Initializing Accounts in Solana and Anchor

Storage in Solana Up until this point, none of our tutorials have used “storage variables” or stored anything permanent.

In Solidity and Ethereum, a more exotic design pattern to store data is SSTORE2 or SSTORE3 where the data is stored in the bytecode of another smart contract.

In Solana, this is not an exotic design pattern, it is the norm!

Recall that we can update the bytecode of a Solana program (if we are the original deployer) at will unless the program is marked as immutable.

Solana uses the same mechanism for data storage.

Storage slots in Ethereum are effectively a massive key-value store:

{
    key: [smart_contract_address, storage slot]
    value: 32_byte_slot // (for example: 0x00)
}

Solana’s model is similar: it is a massive key-value store where the “key” is a base 58 encoded address and the value is a data blob that can be up to to 10MB large (or optionally hold nothing). It can be visualized as follows:

{
    // key is a base58 encoded 32 byte sequence
    key: ETnqC8mvPRyUVXyXoph22EQ1GS5sTs1zndkn5eGMYWfs
    value: {
        data: 020000006ad1897139ac2bdb67a3c66a...
        // other fields are omitted
    }
}

In Ethereum, the bytecode of a smart contract and the storage variables of a smart contract are stored separately i.e. they are indexed differently and must be loaded using different APIs.

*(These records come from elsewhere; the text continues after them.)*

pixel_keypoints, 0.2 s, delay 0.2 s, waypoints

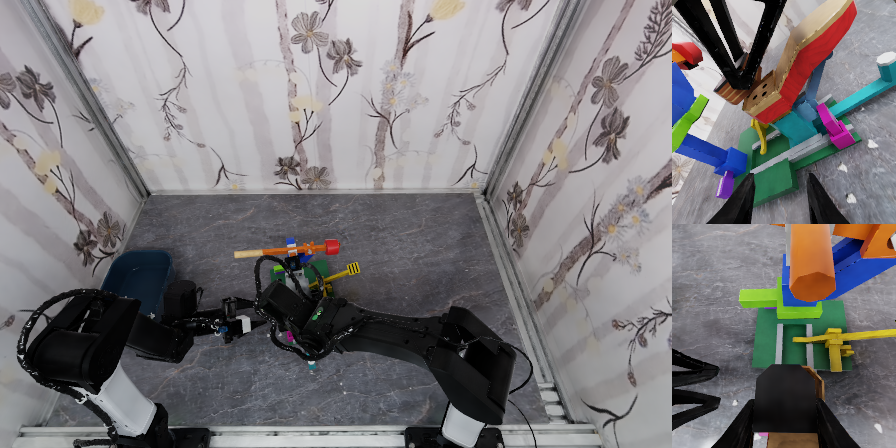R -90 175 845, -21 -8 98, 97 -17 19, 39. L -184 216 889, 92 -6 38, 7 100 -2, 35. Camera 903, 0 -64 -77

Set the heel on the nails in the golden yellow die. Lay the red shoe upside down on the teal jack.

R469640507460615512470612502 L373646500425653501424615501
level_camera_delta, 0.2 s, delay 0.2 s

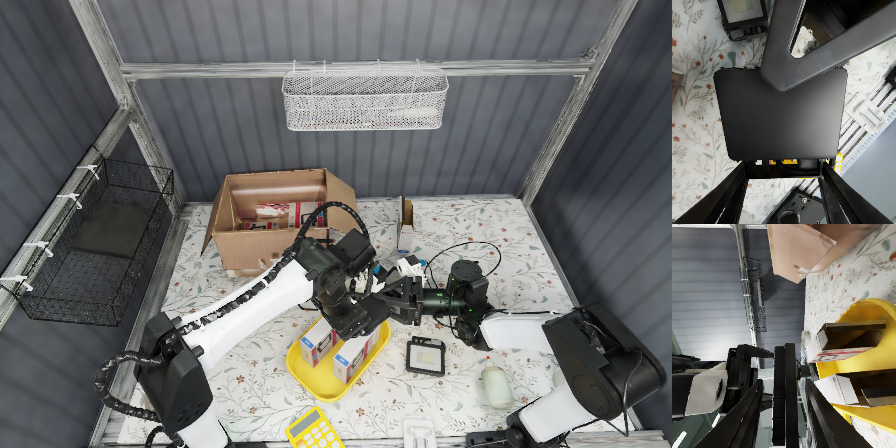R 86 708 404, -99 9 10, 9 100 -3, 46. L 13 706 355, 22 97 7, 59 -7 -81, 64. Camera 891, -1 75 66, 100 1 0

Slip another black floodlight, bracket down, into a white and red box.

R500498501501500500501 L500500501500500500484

The following diagram shows how Ethereum maintains state. Each account is a leaf in a Merkle tree. Note that the “storage variables” are stored “inside” the account of the smart contract (Account 1). Ethereum Storage In Solana, everything is an account that can potentially hold data. Sometimes we refer to one account as a “program account” or another account as a “storage account” but the only difference is whether the executable flag is set to true and how we intend to use the data field of the account.

Below, we can see Solana storage is a giant key-value store from Solana addresses to an account: Solana Accounts

Imagine if Ethereum had no storage variables and smart contracts were mutable by default. To store data, you had to create other “smart contracts” and keep the data in their bytecode, then modify it when necessary. This is one mental model of Solana.

Another mental model for this is how everything is a file in Unix, just some files are executable. Solana accounts can be thought of as files. They hold content, but they also have metadata that indicates who owns the file, if it is executable, and so forth.

In Ethereum, storage variables are directly coupled to the smart contract. Unless a smart contract grants write or read access via public variables, delegatecall, or some setter method, by default, a storage variable can only be written to or read by a single contract (though anyone can read the storage variables off chain). In Solana, all “storage variables” can be read by any program, but only its owner program can write to it.

The way storage is “tied to” a program is via the owner field.

In the image below, we see the account B is owned by the program account A. We know A is a program account because “executable” is set to true. This indicates that the data field of B will be storing data for A: program storage for solana

Solana programs need to be initialized before they can be used

In Ethereum, we can directly write to a storage variable that we haven’t used before. However, Solana programs need an explicit initialization transaction. That is, we have to create the account before we can write data to it.

It is possible to initialize and write to a Solana account in one transaction — however this introduces security issues which will complicate the discussion if we deal with them now. For now, it suffices to say that Solana accounts must be initialized before they can be used.

A basic storage example

Let’s translate the following Solidity code to Solana:

contract BasicStorage {
    Struct MyStorage {
        uint64 x;
    }

    MyStorage public myStorage;

    function set(uint64 _x) external {
        myStorage.x = _x;
    }
} 

It may seem strange that we wrapped a single variable in a struct.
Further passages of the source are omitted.